Now, if we consider a point \[\left( {a,b} \right)\], the equation of the tangent at \[\left( {a,b} \right)\] to the circle, we can give it by substituting the point \[\left( {a,b} \right)\] in the equation of the circle.
\[ \Rightarrow xa + yb - 2(x + a) - 4(y + b) - 5 = 0\]
Expanding the equation, we get;
\[ \Rightarrow ax + by - 2x - 2a - 4y - 4b - 5 = 0\]
Taking the common terms of all the variables out and grouping the terms, we get;
\[ \Rightarrow (a - 2)x + (b - 4)y - (2a + 4b + 5) = 0\]
Now, this is compared with the given line \[3x - 4y - k = 0\].
Let us compare and then take a parameter \[l\].
\[ \Rightarrow \dfrac{{a - 2}}{3} = \dfrac{{b - 4}}{{ - 4}} = \dfrac{{2a + 4b + 5}}{k} = l\]
Equating each term to the parameter, we have;
\[ \Rightarrow \dfrac{{a - 2}}{3}\]\[ = l\]

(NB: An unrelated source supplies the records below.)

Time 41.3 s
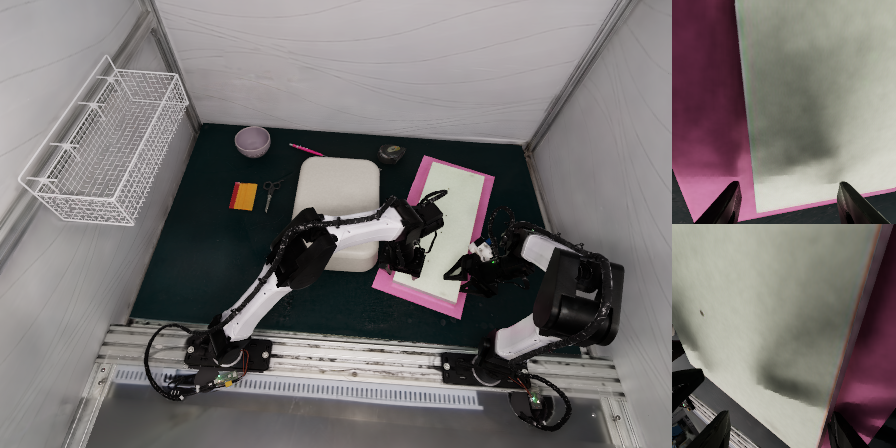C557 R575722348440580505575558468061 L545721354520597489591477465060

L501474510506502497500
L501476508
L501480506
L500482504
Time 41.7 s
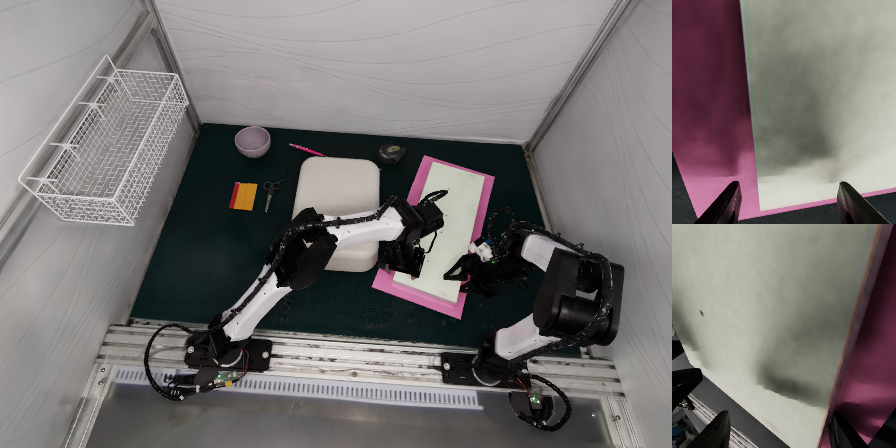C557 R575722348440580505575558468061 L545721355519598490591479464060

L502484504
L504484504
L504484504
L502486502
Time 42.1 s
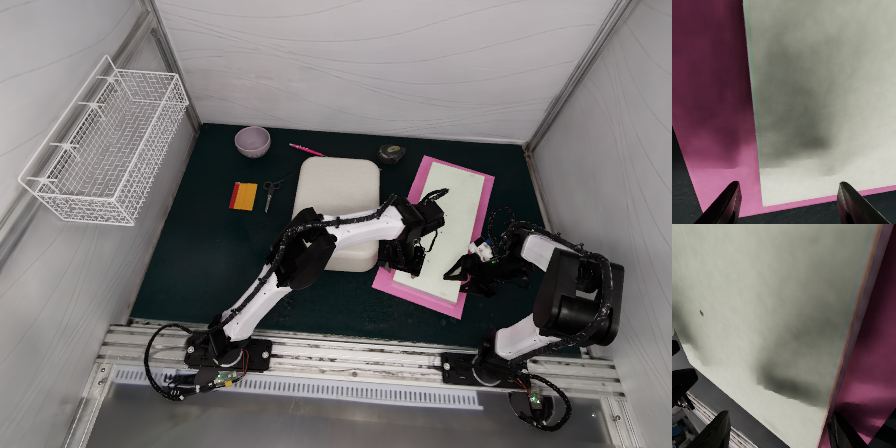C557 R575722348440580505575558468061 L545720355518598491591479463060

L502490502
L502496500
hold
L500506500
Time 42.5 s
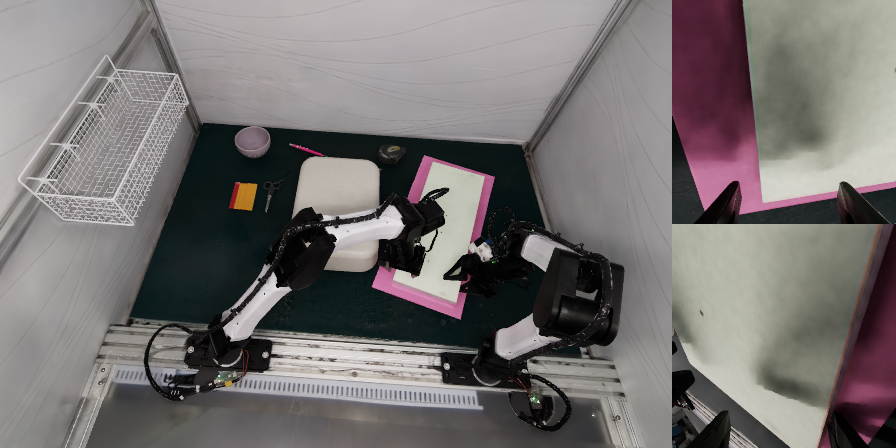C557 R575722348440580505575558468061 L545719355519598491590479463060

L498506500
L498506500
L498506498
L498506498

\[ \Rightarrow a = 3l + 2\]
Next equation, we have;
\[ \Rightarrow \dfrac{{b - 4}}{{ - 4}}\]\[ = l\]
\[ \Rightarrow b = - 4l + 4\]
The last equation, we have;
\[ \Rightarrow \dfrac{{2a + 4b + 5}}{k} = l\]
\[ \Rightarrow 2a + 4b + 5 = kl\]
Substituting \[k\], we get;
\[ \Rightarrow 2a + 4b = 15l - 5\]
Substituting the values of \[a,b\] in the above equation, we get;
\[ \Rightarrow 2\left( {3l + 2} \right) + 4\left( { - 4l + 4} \right) = 15l - 5\]
Simplifying the equation, we get;
\[ \Rightarrow 6l + 4 - 16l + 16 = 15l - 5\]
Bringing the variables to one side and the constants to the other side, we get;
\[ \Rightarrow 6l - 16l - 15l = - 5 - 16 - 4\]
Simplifying the equation, we get;
\[ \Rightarrow \]\[ - 25l = - 25\]
\[ \Rightarrow \]\[l = 1\]
Now, we have, \[l = 1\]. From this, we can find the values of \[a\]and \[b\]
\[ \Rightarrow a = 3l + 2\]
\[ \Rightarrow a = 3 + 2 = 5\]
\[ \Rightarrow b = - 4l + 4\]
\[ \Rightarrow b = - 4 + 4 = 0\]
We have the values of \[a = 5,b = 0,k = 15\]
We have to find \[k + a + b\]. Substituting the values of \[k,a,b\], we get;
\[15 + 5 + 0 = 20\]
Therefore, \[k + a + b = 20\].

The correct option is A.

Note: We have the standard equation of the circle as \[{\left( {x - h} \right)^2} + {\left( {y - k} \right)^2} = {r^2}\], where, \[\left( {h,k} \right)\] are the coordinates of the centre of the circle and \[r\] is the radius of the circle. We compare the given equation of the circle to the standard equation of the circle, if in case they are not in the same format, we have to convert the given equation into the standard equation.